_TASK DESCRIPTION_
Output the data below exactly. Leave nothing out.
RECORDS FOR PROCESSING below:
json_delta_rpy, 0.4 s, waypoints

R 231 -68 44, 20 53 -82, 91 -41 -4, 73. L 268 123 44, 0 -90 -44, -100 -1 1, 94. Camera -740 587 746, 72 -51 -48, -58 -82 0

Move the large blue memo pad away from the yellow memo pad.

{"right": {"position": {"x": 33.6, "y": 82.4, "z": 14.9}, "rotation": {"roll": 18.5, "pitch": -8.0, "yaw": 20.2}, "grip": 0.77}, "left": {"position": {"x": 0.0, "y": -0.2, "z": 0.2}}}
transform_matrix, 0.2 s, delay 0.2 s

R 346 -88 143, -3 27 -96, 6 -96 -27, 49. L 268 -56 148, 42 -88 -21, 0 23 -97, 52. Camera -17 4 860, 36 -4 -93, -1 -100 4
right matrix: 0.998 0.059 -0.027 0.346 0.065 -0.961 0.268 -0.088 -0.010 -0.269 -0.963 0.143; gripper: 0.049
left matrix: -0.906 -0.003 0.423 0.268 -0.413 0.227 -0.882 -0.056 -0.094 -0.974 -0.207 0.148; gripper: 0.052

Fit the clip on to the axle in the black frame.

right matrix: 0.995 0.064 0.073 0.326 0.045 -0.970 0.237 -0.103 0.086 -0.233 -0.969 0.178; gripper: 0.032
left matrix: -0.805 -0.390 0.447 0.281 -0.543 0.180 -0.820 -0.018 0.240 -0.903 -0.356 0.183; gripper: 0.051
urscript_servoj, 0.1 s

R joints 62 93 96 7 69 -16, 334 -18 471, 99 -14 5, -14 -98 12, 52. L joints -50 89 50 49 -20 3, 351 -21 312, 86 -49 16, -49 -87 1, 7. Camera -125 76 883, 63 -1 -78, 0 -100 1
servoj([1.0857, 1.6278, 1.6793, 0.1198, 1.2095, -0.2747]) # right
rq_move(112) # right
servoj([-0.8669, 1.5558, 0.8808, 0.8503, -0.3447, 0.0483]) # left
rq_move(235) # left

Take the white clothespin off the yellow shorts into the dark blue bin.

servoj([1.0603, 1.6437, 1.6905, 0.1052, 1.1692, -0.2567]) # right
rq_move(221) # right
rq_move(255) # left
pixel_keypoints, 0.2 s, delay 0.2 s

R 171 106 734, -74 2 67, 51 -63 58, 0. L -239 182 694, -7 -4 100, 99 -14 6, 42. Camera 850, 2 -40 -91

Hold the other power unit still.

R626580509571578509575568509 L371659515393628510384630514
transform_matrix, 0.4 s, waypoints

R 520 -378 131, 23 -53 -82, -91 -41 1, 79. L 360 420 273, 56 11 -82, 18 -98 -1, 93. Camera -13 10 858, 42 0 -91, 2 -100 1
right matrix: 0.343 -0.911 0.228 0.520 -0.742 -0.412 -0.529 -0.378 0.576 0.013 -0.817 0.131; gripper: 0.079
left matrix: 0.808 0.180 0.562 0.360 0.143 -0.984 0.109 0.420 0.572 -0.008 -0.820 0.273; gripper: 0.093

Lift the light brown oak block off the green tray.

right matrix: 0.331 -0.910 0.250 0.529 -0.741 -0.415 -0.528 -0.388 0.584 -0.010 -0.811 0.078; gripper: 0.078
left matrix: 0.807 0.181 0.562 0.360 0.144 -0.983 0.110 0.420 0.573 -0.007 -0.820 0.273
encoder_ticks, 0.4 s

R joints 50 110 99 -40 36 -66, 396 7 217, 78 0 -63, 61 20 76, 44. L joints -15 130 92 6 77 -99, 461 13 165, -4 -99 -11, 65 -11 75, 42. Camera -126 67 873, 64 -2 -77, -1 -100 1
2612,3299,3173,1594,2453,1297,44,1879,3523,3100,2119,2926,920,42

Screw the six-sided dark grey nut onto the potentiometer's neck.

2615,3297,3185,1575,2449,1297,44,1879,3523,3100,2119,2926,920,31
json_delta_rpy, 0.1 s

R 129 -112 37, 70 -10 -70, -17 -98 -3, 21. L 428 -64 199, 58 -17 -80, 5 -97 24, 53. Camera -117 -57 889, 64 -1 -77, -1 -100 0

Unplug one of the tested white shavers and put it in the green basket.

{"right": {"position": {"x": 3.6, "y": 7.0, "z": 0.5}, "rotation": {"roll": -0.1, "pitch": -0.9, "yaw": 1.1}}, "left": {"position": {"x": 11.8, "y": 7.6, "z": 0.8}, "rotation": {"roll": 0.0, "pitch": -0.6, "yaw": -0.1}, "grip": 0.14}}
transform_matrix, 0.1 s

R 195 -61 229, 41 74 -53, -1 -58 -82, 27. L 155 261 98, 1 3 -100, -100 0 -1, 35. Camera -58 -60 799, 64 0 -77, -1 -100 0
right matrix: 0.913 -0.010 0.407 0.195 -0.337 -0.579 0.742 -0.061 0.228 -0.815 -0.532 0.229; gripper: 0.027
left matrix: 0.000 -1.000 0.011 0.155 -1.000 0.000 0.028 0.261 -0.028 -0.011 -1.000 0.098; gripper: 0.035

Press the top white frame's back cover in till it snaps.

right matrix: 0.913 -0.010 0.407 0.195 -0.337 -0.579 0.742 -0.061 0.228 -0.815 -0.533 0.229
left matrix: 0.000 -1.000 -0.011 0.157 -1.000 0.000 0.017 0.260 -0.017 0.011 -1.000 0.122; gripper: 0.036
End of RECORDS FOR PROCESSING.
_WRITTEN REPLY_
json_delta_rpy, 0.4 s, waypoints

R 231 -68 44, 20 53 -82, 91 -41 -4, 73. L 268 123 44, 0 -90 -44, -100 -1 1, 94. Camera -740 587 746, 72 -51 -48, -58 -82 0

Move the large blue memo pad away from the yellow memo pad.

{"right": {"position": {"x": 33.6, "y": 82.4, "z": 14.9}, "rotation": {"roll": 18.5, "pitch": -8.0, "yaw": 20.2}, "grip": 0.77}, "left": {"position": {"x": 0.0, "y": -0.2, "z": 0.2}}}
transform_matrix, 0.2 s, delay 0.2 s

R 346 -88 143, -3 27 -96, 6 -96 -27, 49. L 268 -56 148, 42 -88 -21, 0 23 -97, 52. Camera -17 4 860, 36 -4 -93, -1 -100 4
right matrix: 0.998 0.059 -0.027 0.346 0.065 -0.961 0.268 -0.088 -0.010 -0.269 -0.963 0.143; gripper: 0.049
left matrix: -0.906 -0.003 0.423 0.268 -0.413 0.227 -0.882 -0.056 -0.094 -0.974 -0.207 0.148; gripper: 0.052

Fit the clip on to the axle in the black frame.

right matrix: 0.995 0.064 0.073 0.326 0.045 -0.970 0.237 -0.103 0.086 -0.233 -0.969 0.178; gripper: 0.032
left matrix: -0.805 -0.390 0.447 0.281 -0.543 0.180 -0.820 -0.018 0.240 -0.903 -0.356 0.183; gripper: 0.051
urscript_servoj, 0.1 s

R joints 62 93 96 7 69 -16, 334 -18 471, 99 -14 5, -14 -98 12, 52. L joints -50 89 50 49 -20 3, 351 -21 312, 86 -49 16, -49 -87 1, 7. Camera -125 76 883, 63 -1 -78, 0 -100 1
servoj([1.0857, 1.6278, 1.6793, 0.1198, 1.2095, -0.2747]) # right
rq_move(112) # right
servoj([-0.8669, 1.5558, 0.8808, 0.8503, -0.3447, 0.0483]) # left
rq_move(235) # left

Take the white clothespin off the yellow shorts into the dark blue bin.

servoj([1.0603, 1.6437, 1.6905, 0.1052, 1.1692, -0.2567]) # right
rq_move(221) # right
rq_move(255) # left
pixel_keypoints, 0.2 s, delay 0.2 s

R 171 106 734, -74 2 67, 51 -63 58, 0. L -239 182 694, -7 -4 100, 99 -14 6, 42. Camera 850, 2 -40 -91

Hold the other power unit still.

R626580509571578509575568509 L371659515393628510384630514
transform_matrix, 0.4 s, waypoints

R 520 -378 131, 23 -53 -82, -91 -41 1, 79. L 360 420 273, 56 11 -82, 18 -98 -1, 93. Camera -13 10 858, 42 0 -91, 2 -100 1
right matrix: 0.343 -0.911 0.228 0.520 -0.742 -0.412 -0.529 -0.378 0.576 0.013 -0.817 0.131; gripper: 0.079
left matrix: 0.808 0.180 0.562 0.360 0.143 -0.984 0.109 0.420 0.572 -0.008 -0.820 0.273; gripper: 0.093

Lift the light brown oak block off the green tray.

right matrix: 0.331 -0.910 0.250 0.529 -0.741 -0.415 -0.528 -0.388 0.584 -0.010 -0.811 0.078; gripper: 0.078
left matrix: 0.807 0.181 0.562 0.360 0.144 -0.983 0.110 0.420 0.573 -0.007 -0.820 0.273
encoder_ticks, 0.4 s

R joints 50 110 99 -40 36 -66, 396 7 217, 78 0 -63, 61 20 76, 44. L joints -15 130 92 6 77 -99, 461 13 165, -4 -99 -11, 65 -11 75, 42. Camera -126 67 873, 64 -2 -77, -1 -100 1
2612,3299,3173,1594,2453,1297,44,1879,3523,3100,2119,2926,920,42

Screw the six-sided dark grey nut onto the potentiometer's neck.

2615,3297,3185,1575,2449,1297,44,1879,3523,3100,2119,2926,920,31
json_delta_rpy, 0.1 s

R 129 -112 37, 70 -10 -70, -17 -98 -3, 21. L 428 -64 199, 58 -17 -80, 5 -97 24, 53. Camera -117 -57 889, 64 -1 -77, -1 -100 0

Unplug one of the tested white shavers and put it in the green basket.

{"right": {"position": {"x": 3.6, "y": 7.0, "z": 0.5}, "rotation": {"roll": -0.1, "pitch": -0.9, "yaw": 1.1}}, "left": {"position": {"x": 11.8, "y": 7.6, "z": 0.8}, "rotation": {"roll": 0.0, "pitch": -0.6, "yaw": -0.1}, "grip": 0.14}}
transform_matrix, 0.1 s

R 195 -61 229, 41 74 -53, -1 -58 -82, 27. L 155 261 98, 1 3 -100, -100 0 -1, 35. Camera -58 -60 799, 64 0 -77, -1 -100 0
right matrix: 0.913 -0.010 0.407 0.195 -0.337 -0.579 0.742 -0.061 0.228 -0.815 -0.532 0.229; gripper: 0.027
left matrix: 0.000 -1.000 0.011 0.155 -1.000 0.000 0.028 0.261 -0.028 -0.011 -1.000 0.098; gripper: 0.035

Press the top white frame's back cover in till it snaps.

right matrix: 0.913 -0.010 0.407 0.195 -0.337 -0.579 0.742 -0.061 0.228 -0.815 -0.533 0.229
left matrix: 0.000 -1.000 -0.011 0.157 -1.000 0.000 0.017 0.260 -0.017 0.011 -1.000 0.122; gripper: 0.036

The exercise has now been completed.